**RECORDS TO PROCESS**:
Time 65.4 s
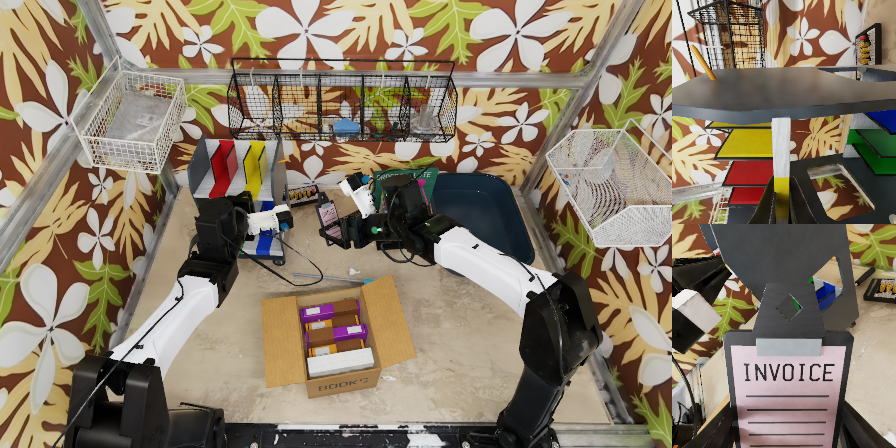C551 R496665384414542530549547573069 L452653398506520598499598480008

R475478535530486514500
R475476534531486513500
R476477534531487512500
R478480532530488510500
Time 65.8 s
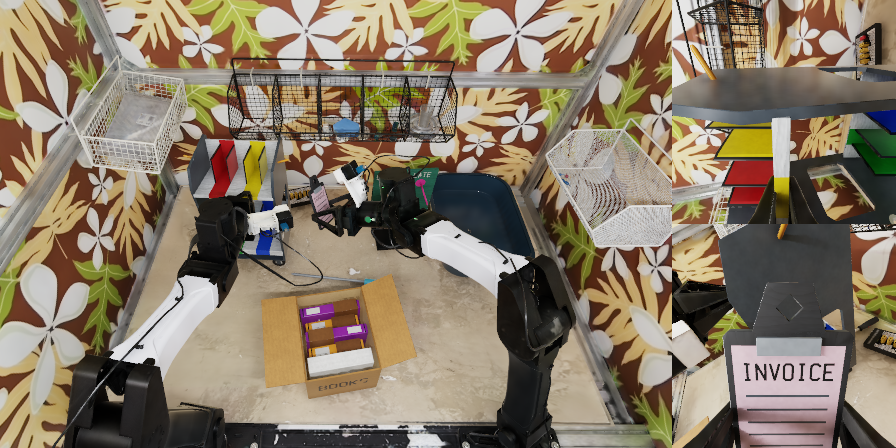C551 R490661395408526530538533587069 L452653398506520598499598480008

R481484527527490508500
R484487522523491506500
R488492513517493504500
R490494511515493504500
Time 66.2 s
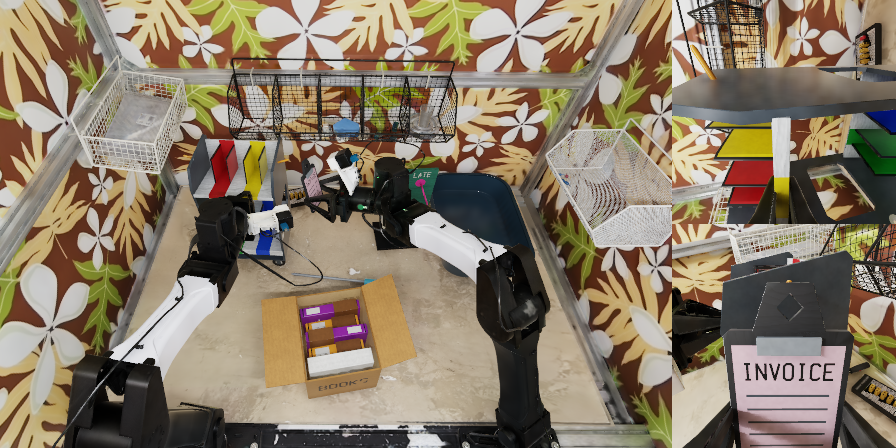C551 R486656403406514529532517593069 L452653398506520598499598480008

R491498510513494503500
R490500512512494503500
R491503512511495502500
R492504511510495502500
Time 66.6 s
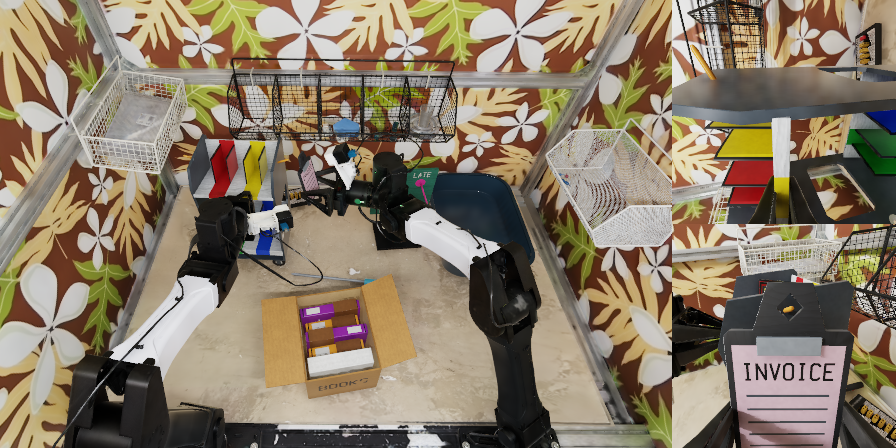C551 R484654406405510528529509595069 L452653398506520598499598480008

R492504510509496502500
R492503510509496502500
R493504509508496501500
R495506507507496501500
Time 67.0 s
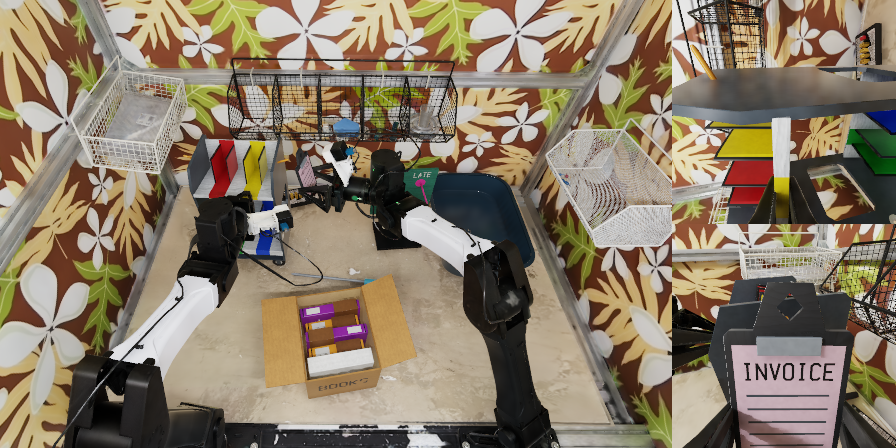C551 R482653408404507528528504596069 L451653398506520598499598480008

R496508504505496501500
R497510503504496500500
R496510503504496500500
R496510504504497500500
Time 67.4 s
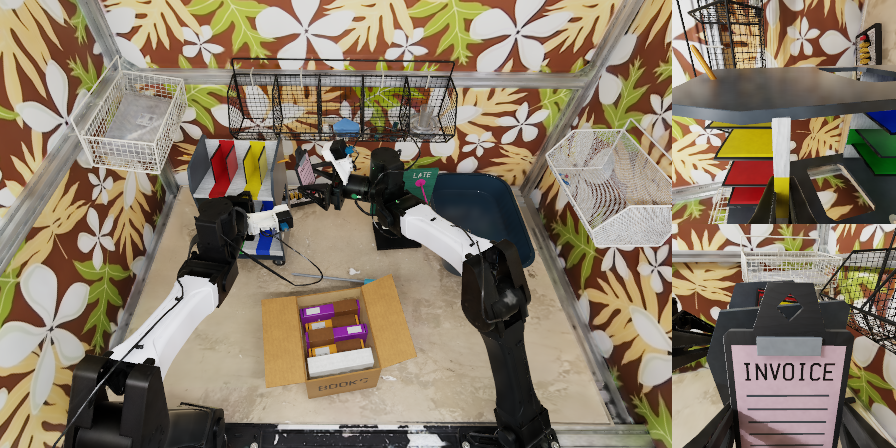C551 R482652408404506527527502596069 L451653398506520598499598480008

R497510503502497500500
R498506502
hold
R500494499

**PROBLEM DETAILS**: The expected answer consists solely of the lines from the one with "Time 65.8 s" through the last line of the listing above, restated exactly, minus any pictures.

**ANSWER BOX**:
Time 65.8 s
C551 R490661395408526530538533587069 L452653398506520598499598480008

R481484527527490508500
R484487522523491506500
R488492513517493504500
R490494511515493504500
Time 66.2 s
C551 R486656403406514529532517593069 L452653398506520598499598480008

R491498510513494503500
R490500512512494503500
R491503512511495502500
R492504511510495502500
Time 66.6 s
C551 R484654406405510528529509595069 L452653398506520598499598480008

R492504510509496502500
R492503510509496502500
R493504509508496501500
R495506507507496501500
Time 67.0 s
C551 R482653408404507528528504596069 L451653398506520598499598480008

R496508504505496501500
R497510503504496500500
R496510503504496500500
R496510504504497500500
Time 67.4 s
C551 R482652408404506527527502596069 L451653398506520598499598480008

R497510503502497500500
R498506502
hold
R500494499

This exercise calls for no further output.